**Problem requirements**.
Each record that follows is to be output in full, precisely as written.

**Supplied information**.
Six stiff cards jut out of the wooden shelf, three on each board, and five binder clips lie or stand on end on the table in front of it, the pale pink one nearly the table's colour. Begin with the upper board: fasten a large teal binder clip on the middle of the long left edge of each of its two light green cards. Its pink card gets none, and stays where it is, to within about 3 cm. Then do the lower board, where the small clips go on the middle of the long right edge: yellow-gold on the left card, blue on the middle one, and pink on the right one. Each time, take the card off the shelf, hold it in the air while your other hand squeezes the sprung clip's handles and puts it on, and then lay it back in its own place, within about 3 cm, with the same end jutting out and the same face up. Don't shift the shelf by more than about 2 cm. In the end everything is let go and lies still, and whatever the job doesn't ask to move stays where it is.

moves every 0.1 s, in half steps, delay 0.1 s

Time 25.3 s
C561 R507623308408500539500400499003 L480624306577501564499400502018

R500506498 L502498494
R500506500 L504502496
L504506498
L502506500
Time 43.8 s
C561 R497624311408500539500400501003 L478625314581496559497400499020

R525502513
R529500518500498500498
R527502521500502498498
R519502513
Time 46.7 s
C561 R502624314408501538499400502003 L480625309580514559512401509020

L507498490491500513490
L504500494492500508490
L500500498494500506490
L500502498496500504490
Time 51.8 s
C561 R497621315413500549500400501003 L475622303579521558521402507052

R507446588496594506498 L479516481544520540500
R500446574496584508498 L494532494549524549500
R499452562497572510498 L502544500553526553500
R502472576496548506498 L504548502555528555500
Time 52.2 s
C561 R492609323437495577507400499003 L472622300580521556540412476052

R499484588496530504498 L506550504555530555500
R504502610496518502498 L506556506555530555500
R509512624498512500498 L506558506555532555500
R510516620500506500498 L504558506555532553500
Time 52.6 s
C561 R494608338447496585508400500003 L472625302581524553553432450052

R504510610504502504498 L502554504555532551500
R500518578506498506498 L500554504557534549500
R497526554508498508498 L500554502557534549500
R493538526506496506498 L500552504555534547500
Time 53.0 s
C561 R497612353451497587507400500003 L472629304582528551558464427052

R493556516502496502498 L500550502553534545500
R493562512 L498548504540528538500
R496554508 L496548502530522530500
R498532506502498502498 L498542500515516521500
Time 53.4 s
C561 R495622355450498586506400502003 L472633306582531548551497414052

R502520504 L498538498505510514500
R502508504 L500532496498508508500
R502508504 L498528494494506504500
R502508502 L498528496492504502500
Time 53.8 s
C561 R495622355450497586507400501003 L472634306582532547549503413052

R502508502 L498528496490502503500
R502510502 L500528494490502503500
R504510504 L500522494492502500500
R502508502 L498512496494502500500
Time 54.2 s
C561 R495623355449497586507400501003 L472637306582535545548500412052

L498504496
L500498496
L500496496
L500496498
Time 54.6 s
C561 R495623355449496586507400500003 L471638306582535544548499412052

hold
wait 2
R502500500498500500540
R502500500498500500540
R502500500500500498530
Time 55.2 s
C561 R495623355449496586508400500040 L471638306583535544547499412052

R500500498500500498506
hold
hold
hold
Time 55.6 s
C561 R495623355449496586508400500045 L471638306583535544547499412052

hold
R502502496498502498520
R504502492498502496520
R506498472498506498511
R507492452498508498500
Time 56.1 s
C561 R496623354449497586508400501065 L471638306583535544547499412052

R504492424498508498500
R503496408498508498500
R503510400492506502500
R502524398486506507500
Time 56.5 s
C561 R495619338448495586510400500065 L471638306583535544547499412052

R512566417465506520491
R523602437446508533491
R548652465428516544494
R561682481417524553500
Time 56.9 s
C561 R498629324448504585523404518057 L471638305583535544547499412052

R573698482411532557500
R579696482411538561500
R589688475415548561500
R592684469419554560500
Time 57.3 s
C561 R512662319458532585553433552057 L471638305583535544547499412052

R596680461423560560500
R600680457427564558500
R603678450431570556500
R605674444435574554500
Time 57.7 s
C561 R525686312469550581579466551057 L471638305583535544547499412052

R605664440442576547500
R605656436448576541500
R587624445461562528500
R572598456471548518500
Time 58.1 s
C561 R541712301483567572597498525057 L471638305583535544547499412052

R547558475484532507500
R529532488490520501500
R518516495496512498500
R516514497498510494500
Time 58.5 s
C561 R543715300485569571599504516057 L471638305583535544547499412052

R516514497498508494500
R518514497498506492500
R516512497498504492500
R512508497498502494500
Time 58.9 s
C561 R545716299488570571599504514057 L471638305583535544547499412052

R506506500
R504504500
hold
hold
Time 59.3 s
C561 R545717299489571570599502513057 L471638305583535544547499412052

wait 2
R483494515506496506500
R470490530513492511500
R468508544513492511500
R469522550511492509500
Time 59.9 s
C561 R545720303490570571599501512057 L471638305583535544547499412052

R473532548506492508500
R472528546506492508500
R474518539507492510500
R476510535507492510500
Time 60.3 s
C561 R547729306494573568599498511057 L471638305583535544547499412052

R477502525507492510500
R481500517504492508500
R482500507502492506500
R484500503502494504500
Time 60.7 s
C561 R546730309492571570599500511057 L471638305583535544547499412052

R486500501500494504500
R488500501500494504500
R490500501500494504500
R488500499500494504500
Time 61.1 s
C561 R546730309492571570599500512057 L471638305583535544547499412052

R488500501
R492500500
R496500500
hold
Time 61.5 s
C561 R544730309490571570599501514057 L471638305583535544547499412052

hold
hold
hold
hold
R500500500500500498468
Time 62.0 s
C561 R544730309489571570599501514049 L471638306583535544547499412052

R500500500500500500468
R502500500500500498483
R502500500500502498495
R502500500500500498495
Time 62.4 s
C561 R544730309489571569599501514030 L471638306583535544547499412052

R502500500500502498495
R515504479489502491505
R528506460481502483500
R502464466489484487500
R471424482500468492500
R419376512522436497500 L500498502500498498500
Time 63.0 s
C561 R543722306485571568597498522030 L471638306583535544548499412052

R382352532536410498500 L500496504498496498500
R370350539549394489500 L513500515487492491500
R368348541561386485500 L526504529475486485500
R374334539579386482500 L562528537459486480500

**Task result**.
Six stiff cards jut out of the wooden shelf, three on each board, and five binder clips lie or stand on end on the table in front of it, the pale pink one nearly the table's colour. Begin with the upper board: fasten a large teal binder clip on the middle of the long left edge of each of its two light green cards. Its pink card gets none, and stays where it is, to within about 3 cm. Then do the lower board, where the small clips go on the middle of the long right edge: yellow-gold on the left card, blue on the middle one, and pink on the right one. Each time, take the card off the shelf, hold it in the air while your other hand squeezes the sprung clip's handles and puts it on, and then lay it back in its own place, within about 3 cm, with the same end jutting out and the same face up. Don't shift the shelf by more than about 2 cm. In the end everything is let go and lies still, and whatever the job doesn't ask to move stays where it is.

moves every 0.1 s, in half steps, delay 0.1 s

Time 25.3 s
C561 R507623308408500539500400499003 L480624306577501564499400502018

R500506498 L502498494
R500506500 L504502496
L504506498
L502506500
Time 43.8 s
C561 R497624311408500539500400501003 L478625314581496559497400499020

R525502513
R529500518500498500498
R527502521500502498498
R519502513
Time 46.7 s
C561 R502624314408501538499400502003 L480625309580514559512401509020

L507498490491500513490
L504500494492500508490
L500500498494500506490
L500502498496500504490
Time 51.8 s
C561 R497621315413500549500400501003 L475622303579521558521402507052

R507446588496594506498 L479516481544520540500
R500446574496584508498 L494532494549524549500
R499452562497572510498 L502544500553526553500
R502472576496548506498 L504548502555528555500
Time 52.2 s
C561 R492609323437495577507400499003 L472622300580521556540412476052

R499484588496530504498 L506550504555530555500
R504502610496518502498 L506556506555530555500
R509512624498512500498 L506558506555532555500
R510516620500506500498 L504558506555532553500
Time 52.6 s
C561 R494608338447496585508400500003 L472625302581524553553432450052

R504510610504502504498 L502554504555532551500
R500518578506498506498 L500554504557534549500
R497526554508498508498 L500554502557534549500
R493538526506496506498 L500552504555534547500
Time 53.0 s
C561 R497612353451497587507400500003 L472629304582528551558464427052

R493556516502496502498 L500550502553534545500
R493562512 L498548504540528538500
R496554508 L496548502530522530500
R498532506502498502498 L498542500515516521500
Time 53.4 s
C561 R495622355450498586506400502003 L472633306582531548551497414052

R502520504 L498538498505510514500
R502508504 L500532496498508508500
R502508504 L498528494494506504500
R502508502 L498528496492504502500
Time 53.8 s
C561 R495622355450497586507400501003 L472634306582532547549503413052

R502508502 L498528496490502503500
R502510502 L500528494490502503500
R504510504 L500522494492502500500
R502508502 L498512496494502500500
Time 54.2 s
C561 R495623355449497586507400501003 L472637306582535545548500412052

L498504496
L500498496
L500496496
L500496498
Time 54.6 s
C561 R495623355449496586507400500003 L471638306582535544548499412052

hold
wait 2
R502500500498500500540
R502500500498500500540
R502500500500500498530
Time 55.2 s
C561 R495623355449496586508400500040 L471638306583535544547499412052

R500500498500500498506
hold
hold
hold
Time 55.6 s
C561 R495623355449496586508400500045 L471638306583535544547499412052

hold
R502502496498502498520
R504502492498502496520
R506498472498506498511
R507492452498508498500
Time 56.1 s
C561 R496623354449497586508400501065 L471638306583535544547499412052

R504492424498508498500
R503496408498508498500
R503510400492506502500
R502524398486506507500
Time 56.5 s
C561 R495619338448495586510400500065 L471638306583535544547499412052

R512566417465506520491
R523602437446508533491
R548652465428516544494
R561682481417524553500
Time 56.9 s
C561 R498629324448504585523404518057 L471638305583535544547499412052

R573698482411532557500
R579696482411538561500
R589688475415548561500
R592684469419554560500
Time 57.3 s
C561 R512662319458532585553433552057 L471638305583535544547499412052

R596680461423560560500
R600680457427564558500
R603678450431570556500
R605674444435574554500
Time 57.7 s
C561 R525686312469550581579466551057 L471638305583535544547499412052

R605664440442576547500
R605656436448576541500
R587624445461562528500
R572598456471548518500
Time 58.1 s
C561 R541712301483567572597498525057 L471638305583535544547499412052

R547558475484532507500
R529532488490520501500
R518516495496512498500
R516514497498510494500
Time 58.5 s
C561 R543715300485569571599504516057 L471638305583535544547499412052

R516514497498508494500
R518514497498506492500
R516512497498504492500
R512508497498502494500
Time 58.9 s
C561 R545716299488570571599504514057 L471638305583535544547499412052

R506506500
R504504500
hold
hold
Time 59.3 s
C561 R545717299489571570599502513057 L471638305583535544547499412052

wait 2
R483494515506496506500
R470490530513492511500
R468508544513492511500
R469522550511492509500
Time 59.9 s
C561 R545720303490570571599501512057 L471638305583535544547499412052

R473532548506492508500
R472528546506492508500
R474518539507492510500
R476510535507492510500
Time 60.3 s
C561 R547729306494573568599498511057 L471638305583535544547499412052

R477502525507492510500
R481500517504492508500
R482500507502492506500
R484500503502494504500
Time 60.7 s
C561 R546730309492571570599500511057 L471638305583535544547499412052

R486500501500494504500
R488500501500494504500
R490500501500494504500
R488500499500494504500
Time 61.1 s
C561 R546730309492571570599500512057 L471638305583535544547499412052

R488500501
R492500500
R496500500
hold
Time 61.5 s
C561 R544730309490571570599501514057 L471638305583535544547499412052

hold
hold
hold
hold
R500500500500500498468
Time 62.0 s
C561 R544730309489571570599501514049 L471638306583535544547499412052

R500500500500500500468
R502500500500500498483
R502500500500502498495
R502500500500500498495
Time 62.4 s
C561 R544730309489571569599501514030 L471638306583535544547499412052

R502500500500502498495
R515504479489502491505
R528506460481502483500
R502464466489484487500
R471424482500468492500
R419376512522436497500 L500498502500498498500
Time 63.0 s
C561 R543722306485571568597498522030 L471638306583535544548499412052

R382352532536410498500 L500496504498496498500
R370350539549394489500 L513500515487492491500
R368348541561386485500 L526504529475486485500
R374334539579386482500 L562528537459486480500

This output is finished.